The archbishop, the leader of Roman Catholics in England and Wales, said the family should be allowed to leave the country and take up an offer of care in Italy if they so wished.

He said his argument came from the belief "that God has given to humankind the gift of life and ... it is to be revered and cherished". He added: "Though the duty to preserve life is a serious duty, no such duty exists when the only available means of preserving life involves a grave injustice." The ends would not justify the means, he argued, adding that any attempt to separate the twins would constitute a dangerous precedent in English case law.

His submission said it was unreasonable to seek to justify the ending of a life on the basis that the life in question might "lack value or worth so that he or she would be better off dead".

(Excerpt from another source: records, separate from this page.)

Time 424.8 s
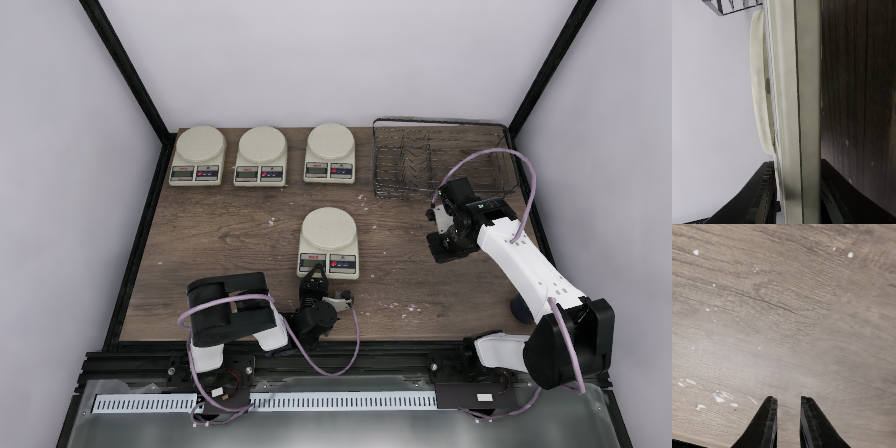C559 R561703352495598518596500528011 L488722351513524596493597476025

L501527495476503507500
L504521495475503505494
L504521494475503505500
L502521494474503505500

The "natural authority" of the parents should be respected. He added that they had "simply adopted the only position they felt was consistent with their consciences and with their love for both children".

At the end of submissions, Lord Justice Ward, one of three senior judges hearing the case, said the court expected to give a ruling at the end of next week. "I don't want to give a decision at the moment because I'm not sure what it is."

The court was told that the "unviable", weaker twin, Mary, was growing at the expense of her stronger sister, Jodie. Lord Justice Ward said the court should be kept informed of any significant changes in the twins' condition.

He refused to grant an order to prohibit the twins' parents from leaving the country and said they had shown an "attitude of responsibility".